1. Variational teaching is based on the variational theory, and the variation of the topic should be carried out around the unchangeable essence. The purpose of variation is to let students discover and summarize the general principles (laws) of solving problems through several examples. Therefore, when doing variation, we should first clarify the nature of the problem, and then change the non-essential attributes around the nature of the problem to highlight the essential attributes of the problem and highlight the general principles of this kind of problem.

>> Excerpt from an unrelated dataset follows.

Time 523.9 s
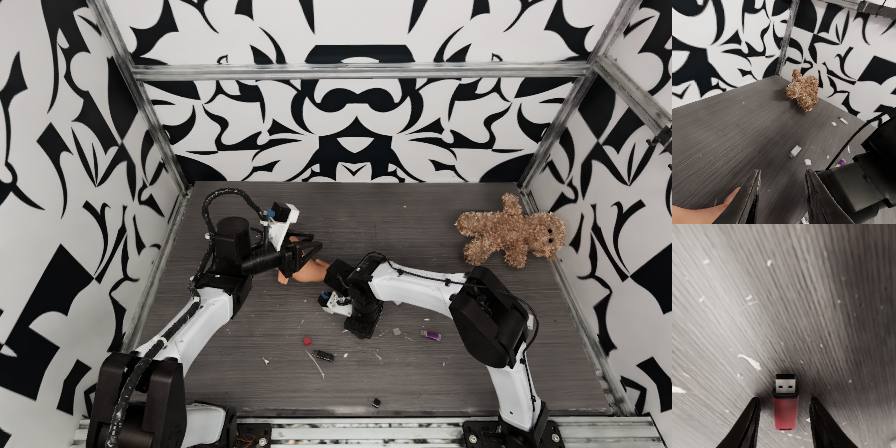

Second, repetition helps to improve the memory strength of students' mathematical knowledge. Variations are carried out under the condition that the essence is unchanged, that is to say, students use the same thinking method to solve such problems. Therefore, it is a repetitive thinking activity for students to use the same principle to solve problems repeatedly. The research of cognitive psychology shows that repetition can enhance students' memory of knowledge and increase the memory intensity in long-term memory, that is, the traces of memory are large, which makes it easy for students to extract the information that needs to be transferred from long-term memory when answering other questions, thus improving their ability to analyze and solve problems.

Thirdly, variation helps students at different levels to discover and summarize the general laws of mastering problems. Differences among students exist objectively, and different students have different abilities to solve problems and summarize. Therefore, when changing the topic, we should make the topic have a certain gradient, that is, gradually change from simple to complex, so that students at different levels can analyze and discover the general laws.